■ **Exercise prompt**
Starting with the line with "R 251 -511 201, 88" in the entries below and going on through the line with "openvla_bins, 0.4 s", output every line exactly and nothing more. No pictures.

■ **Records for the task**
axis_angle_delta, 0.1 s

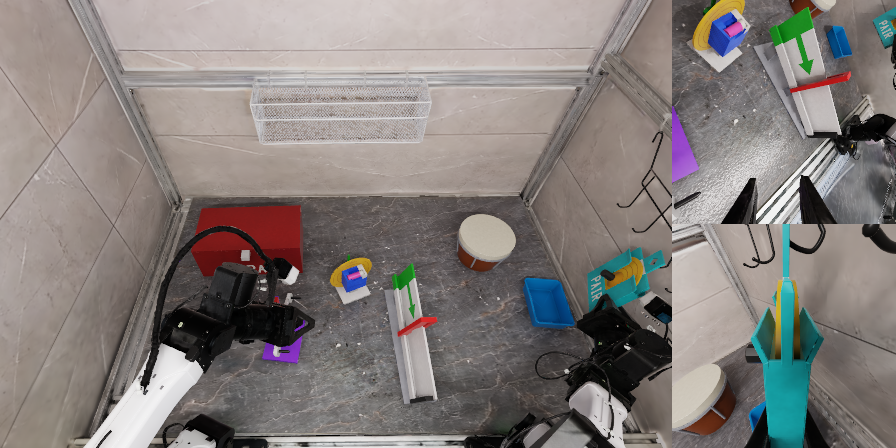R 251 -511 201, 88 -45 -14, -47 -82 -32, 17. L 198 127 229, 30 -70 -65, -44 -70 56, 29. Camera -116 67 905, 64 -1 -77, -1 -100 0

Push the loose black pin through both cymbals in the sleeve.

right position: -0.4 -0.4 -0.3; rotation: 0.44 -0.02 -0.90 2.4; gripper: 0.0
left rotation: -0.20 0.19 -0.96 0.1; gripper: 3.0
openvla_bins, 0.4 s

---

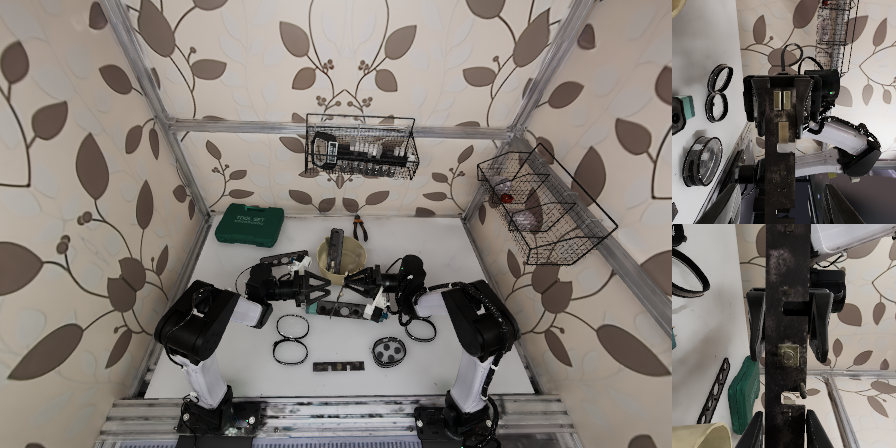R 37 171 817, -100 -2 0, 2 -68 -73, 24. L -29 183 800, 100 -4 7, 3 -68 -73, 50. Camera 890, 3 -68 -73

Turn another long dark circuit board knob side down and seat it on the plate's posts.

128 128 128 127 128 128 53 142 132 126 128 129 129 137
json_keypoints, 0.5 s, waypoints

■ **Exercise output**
R 251 -511 201, 88 -45 -14, -47 -82 -32, 17. L 198 127 229, 30 -70 -65, -44 -70 56, 29. Camera -116 67 905, 64 -1 -77, -1 -100 0

Push the loose black pin through both cymbals in the sleeve.

right position: -0.4 -0.4 -0.3; rotation: 0.44 -0.02 -0.90 2.4; gripper: 0.0
left rotation: -0.20 0.19 -0.96 0.1; gripper: 3.0
openvla_bins, 0.4 s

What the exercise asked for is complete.